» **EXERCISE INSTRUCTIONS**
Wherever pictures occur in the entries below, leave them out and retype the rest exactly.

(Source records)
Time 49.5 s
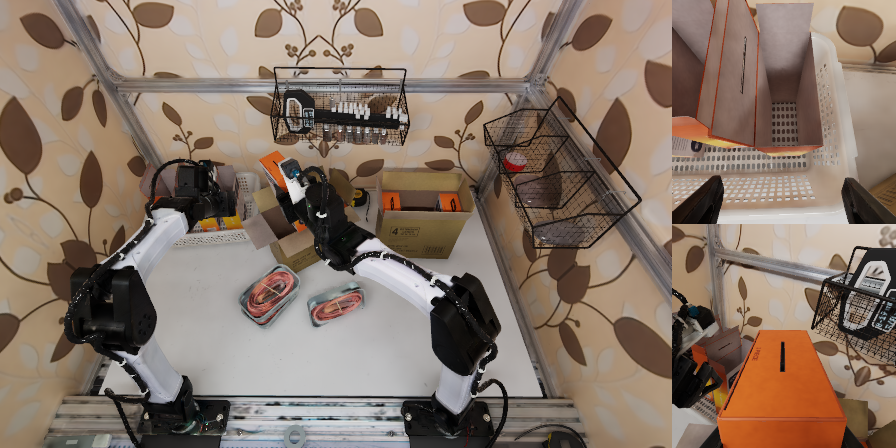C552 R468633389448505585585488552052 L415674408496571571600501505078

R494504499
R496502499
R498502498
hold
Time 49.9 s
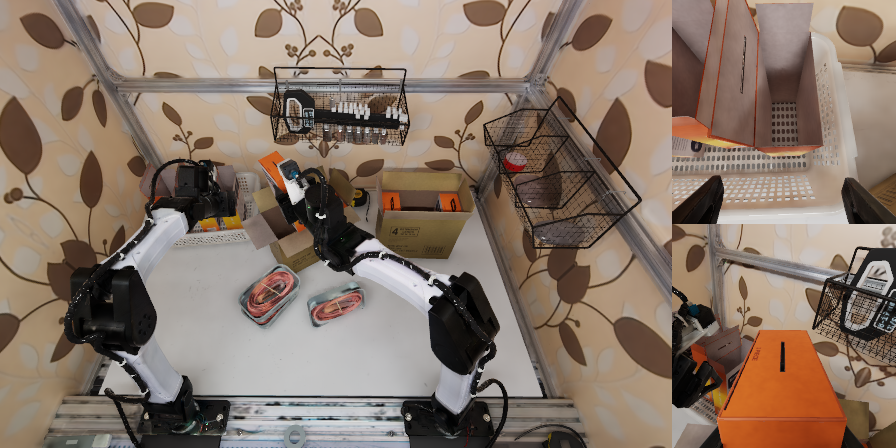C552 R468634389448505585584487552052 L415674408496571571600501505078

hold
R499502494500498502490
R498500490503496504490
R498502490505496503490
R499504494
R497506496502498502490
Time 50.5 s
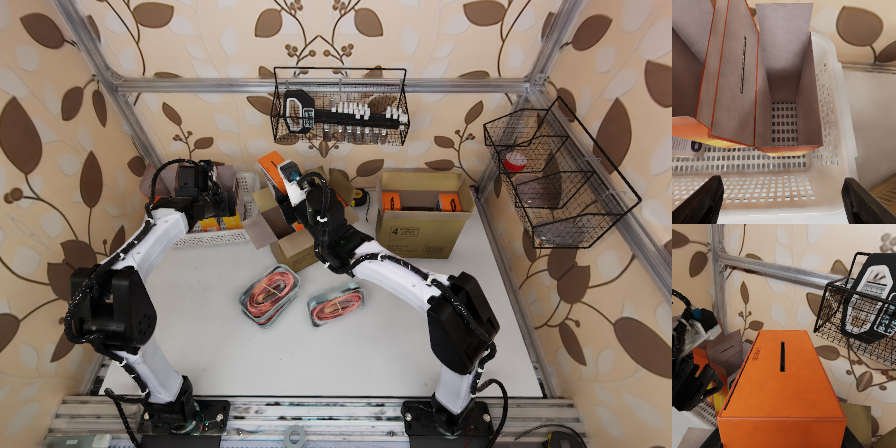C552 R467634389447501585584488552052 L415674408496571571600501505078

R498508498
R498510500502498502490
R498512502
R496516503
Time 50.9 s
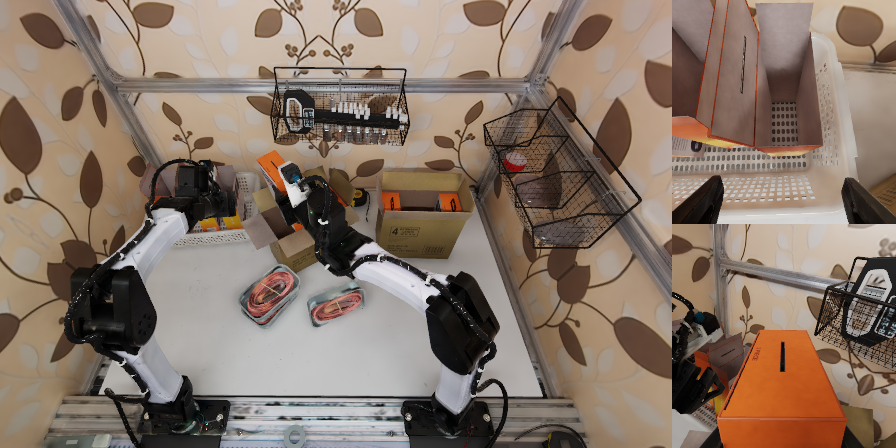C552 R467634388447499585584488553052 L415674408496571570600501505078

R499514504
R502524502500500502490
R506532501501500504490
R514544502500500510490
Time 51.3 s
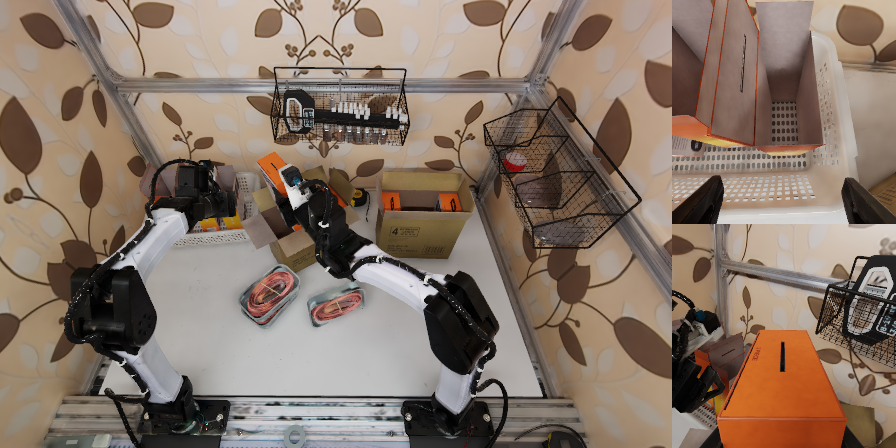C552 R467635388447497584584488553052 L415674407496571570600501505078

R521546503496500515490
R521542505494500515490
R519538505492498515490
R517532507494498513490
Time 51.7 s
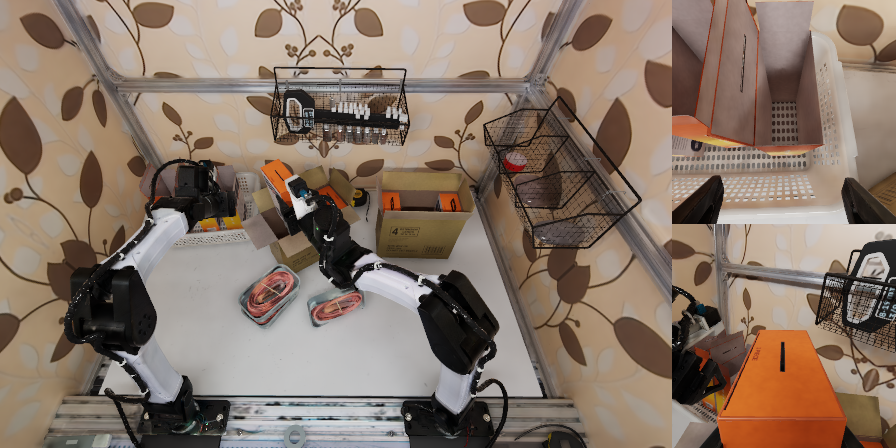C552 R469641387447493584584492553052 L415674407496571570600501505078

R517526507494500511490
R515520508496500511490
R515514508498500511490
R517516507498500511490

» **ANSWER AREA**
Time 49.5 s
C552 R468633389448505585585488552052 L415674408496571571600501505078

R494504499
R496502499
R498502498
hold
Time 49.9 s
C552 R468634389448505585584487552052 L415674408496571571600501505078

hold
R499502494500498502490
R498500490503496504490
R498502490505496503490
R499504494
R497506496502498502490
Time 50.5 s
C552 R467634389447501585584488552052 L415674408496571571600501505078

R498508498
R498510500502498502490
R498512502
R496516503
Time 50.9 s
C552 R467634388447499585584488553052 L415674408496571570600501505078

R499514504
R502524502500500502490
R506532501501500504490
R514544502500500510490
Time 51.3 s
C552 R467635388447497584584488553052 L415674407496571570600501505078

R521546503496500515490
R521542505494500515490
R519538505492498515490
R517532507494498513490
Time 51.7 s
C552 R469641387447493584584492553052 L415674407496571570600501505078

R517526507494500511490
R515520508496500511490
R515514508498500511490
R517516507498500511490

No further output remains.